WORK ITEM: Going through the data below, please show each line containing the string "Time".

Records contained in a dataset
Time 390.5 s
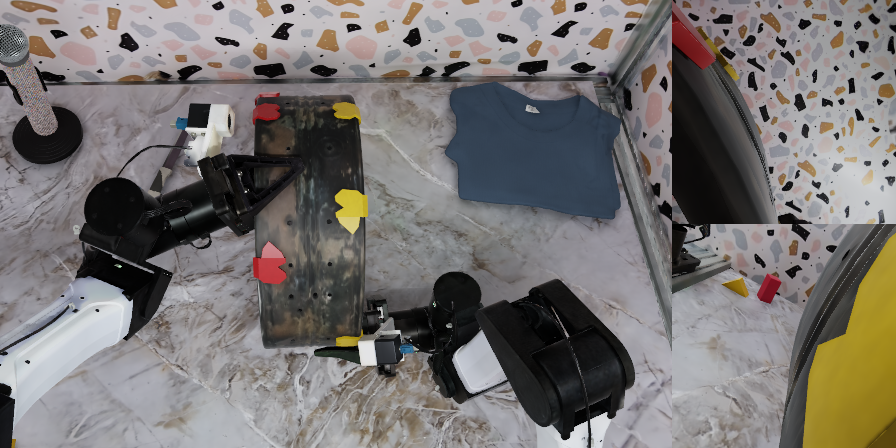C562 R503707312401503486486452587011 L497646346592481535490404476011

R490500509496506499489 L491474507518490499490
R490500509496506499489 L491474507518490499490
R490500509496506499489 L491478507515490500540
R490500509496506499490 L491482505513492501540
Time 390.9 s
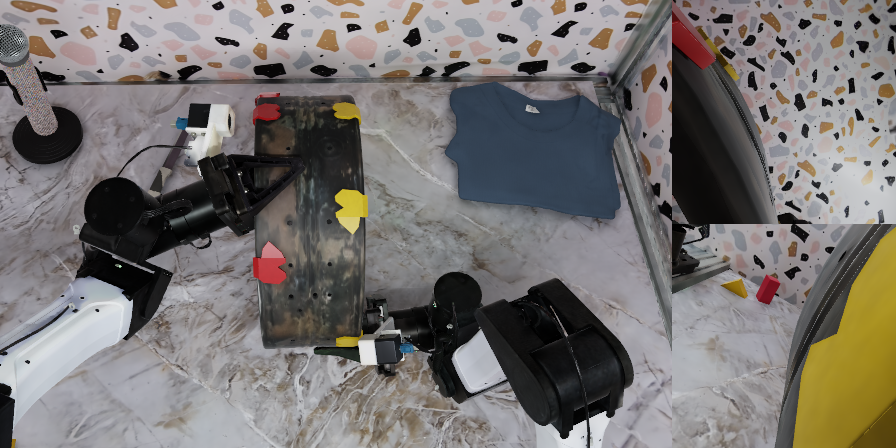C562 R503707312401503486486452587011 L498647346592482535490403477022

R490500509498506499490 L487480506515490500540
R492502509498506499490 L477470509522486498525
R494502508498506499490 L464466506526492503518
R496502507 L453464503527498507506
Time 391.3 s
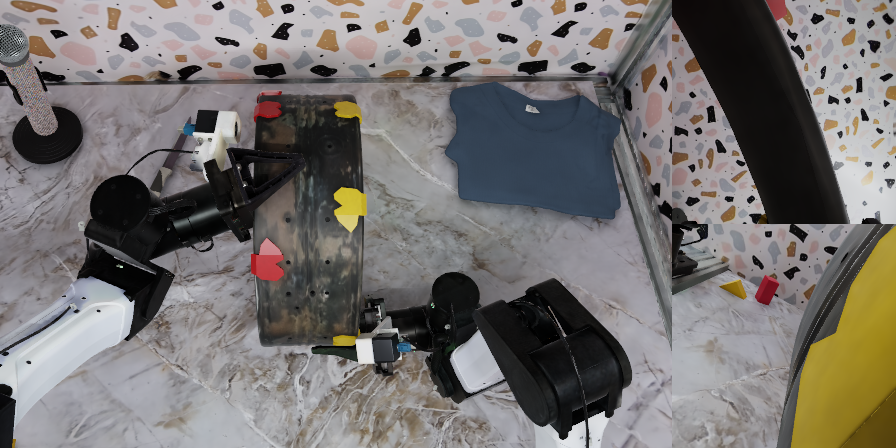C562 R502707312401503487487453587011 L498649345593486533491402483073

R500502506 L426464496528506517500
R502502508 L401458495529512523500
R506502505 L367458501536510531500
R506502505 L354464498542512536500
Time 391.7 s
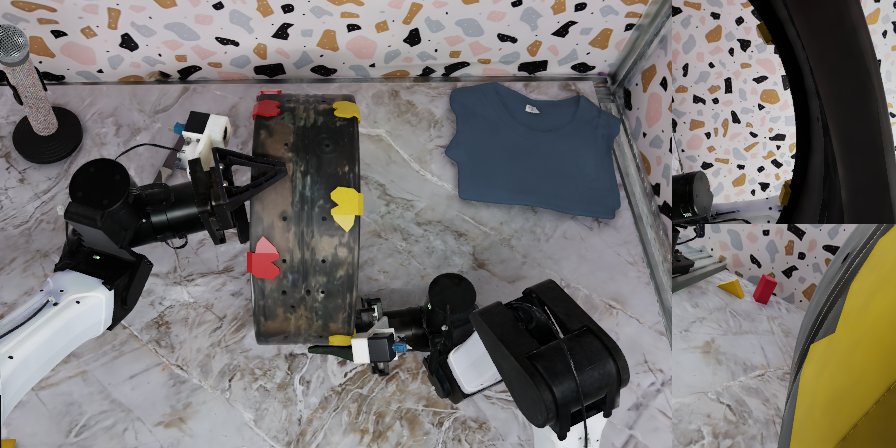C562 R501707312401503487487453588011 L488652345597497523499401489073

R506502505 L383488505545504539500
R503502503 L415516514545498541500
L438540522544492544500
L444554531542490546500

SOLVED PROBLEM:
Time 390.5 s
Time 390.9 s
Time 391.3 s
Time 391.7 s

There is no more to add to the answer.